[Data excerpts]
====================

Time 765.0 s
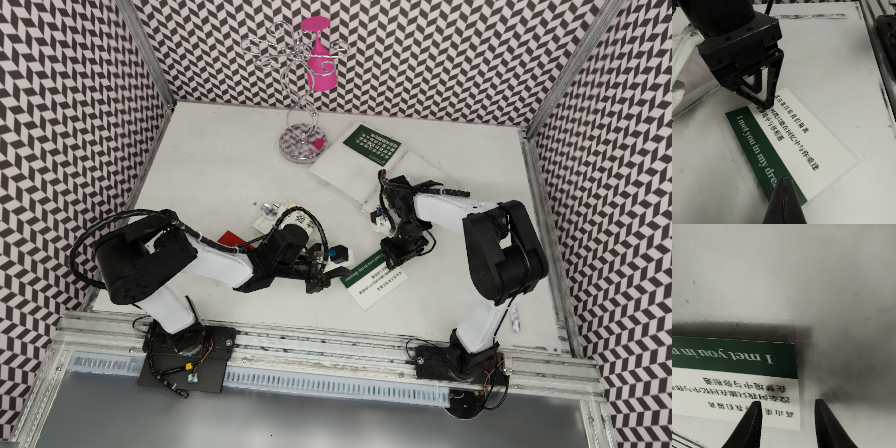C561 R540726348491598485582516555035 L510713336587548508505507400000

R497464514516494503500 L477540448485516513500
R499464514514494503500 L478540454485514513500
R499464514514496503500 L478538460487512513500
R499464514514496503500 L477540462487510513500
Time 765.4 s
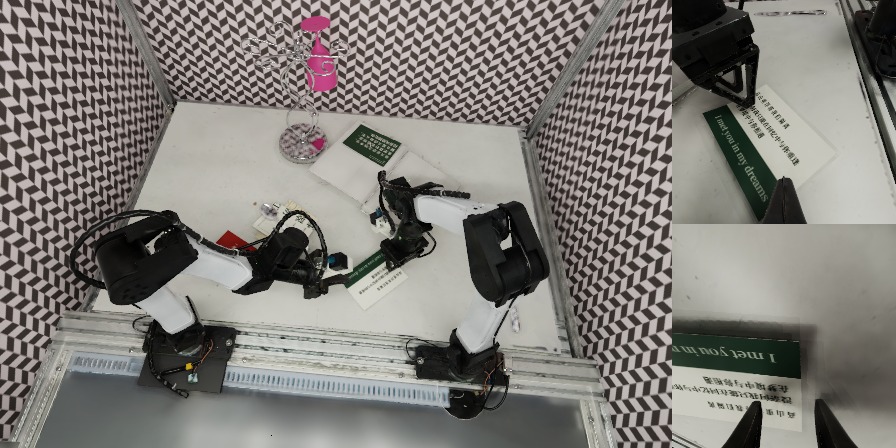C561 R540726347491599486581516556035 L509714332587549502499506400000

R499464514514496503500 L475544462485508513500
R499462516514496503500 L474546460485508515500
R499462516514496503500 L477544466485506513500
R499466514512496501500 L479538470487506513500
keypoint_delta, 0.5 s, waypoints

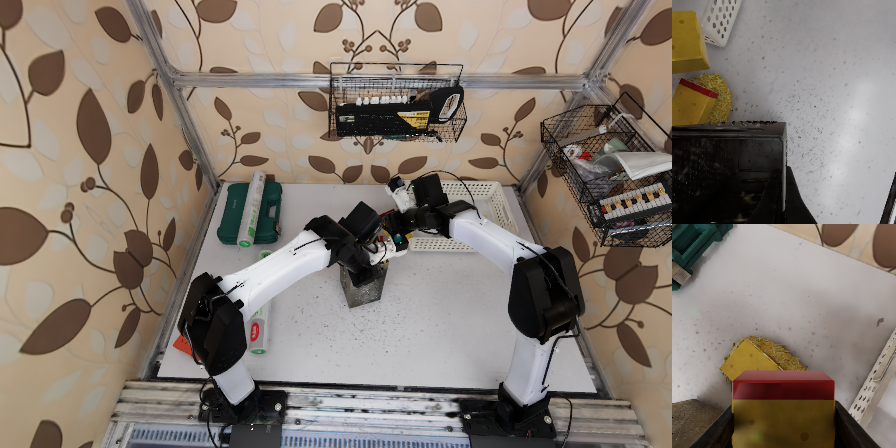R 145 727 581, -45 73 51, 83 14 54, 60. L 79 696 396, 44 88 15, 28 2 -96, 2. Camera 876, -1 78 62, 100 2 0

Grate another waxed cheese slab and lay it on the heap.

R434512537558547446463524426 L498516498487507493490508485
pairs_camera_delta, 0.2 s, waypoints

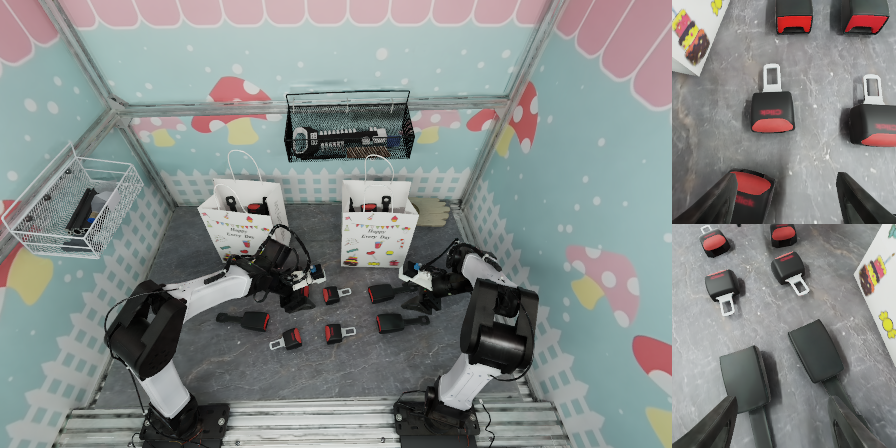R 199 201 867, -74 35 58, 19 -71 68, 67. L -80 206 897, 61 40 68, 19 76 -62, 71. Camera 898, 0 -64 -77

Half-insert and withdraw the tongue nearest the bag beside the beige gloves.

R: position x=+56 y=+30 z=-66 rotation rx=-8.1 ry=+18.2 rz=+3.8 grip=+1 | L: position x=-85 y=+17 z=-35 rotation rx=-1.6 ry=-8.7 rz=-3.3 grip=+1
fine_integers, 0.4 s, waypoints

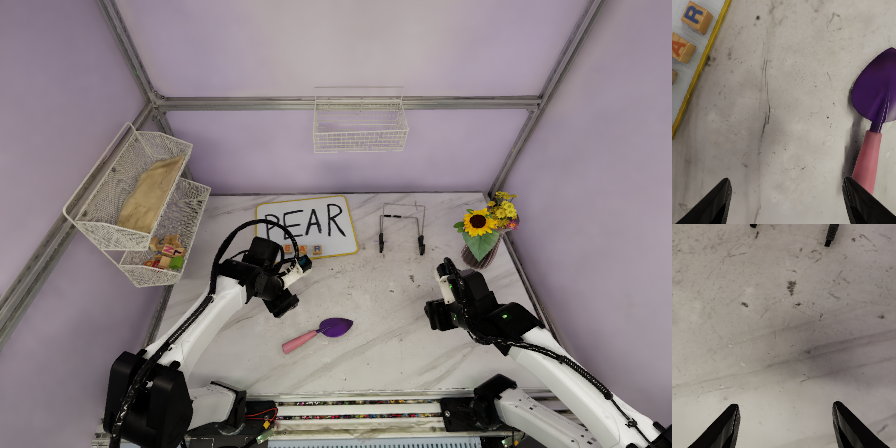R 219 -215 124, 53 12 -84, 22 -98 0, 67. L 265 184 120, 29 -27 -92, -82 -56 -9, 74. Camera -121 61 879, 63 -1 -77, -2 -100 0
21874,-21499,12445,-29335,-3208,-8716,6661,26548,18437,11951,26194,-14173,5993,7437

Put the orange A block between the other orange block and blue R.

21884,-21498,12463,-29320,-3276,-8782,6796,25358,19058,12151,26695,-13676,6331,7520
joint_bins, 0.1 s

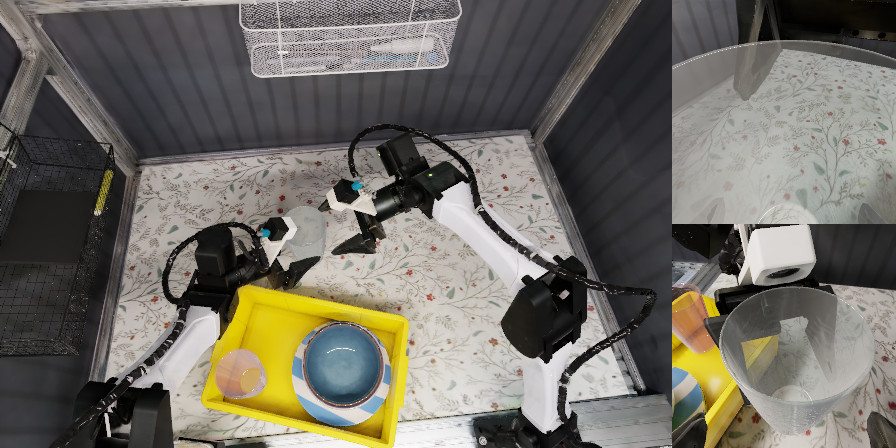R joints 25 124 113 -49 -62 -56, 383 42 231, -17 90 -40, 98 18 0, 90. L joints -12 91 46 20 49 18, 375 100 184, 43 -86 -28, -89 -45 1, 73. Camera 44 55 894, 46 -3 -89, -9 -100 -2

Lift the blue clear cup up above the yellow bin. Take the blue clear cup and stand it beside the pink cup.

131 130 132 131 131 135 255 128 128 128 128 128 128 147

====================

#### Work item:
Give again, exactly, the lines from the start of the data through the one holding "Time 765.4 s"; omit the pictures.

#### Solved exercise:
Time 765.0 s
C561 R540726348491598485582516555035 L510713336587548508505507400000

R497464514516494503500 L477540448485516513500
R499464514514494503500 L478540454485514513500
R499464514514496503500 L478538460487512513500
R499464514514496503500 L477540462487510513500
Time 765.4 s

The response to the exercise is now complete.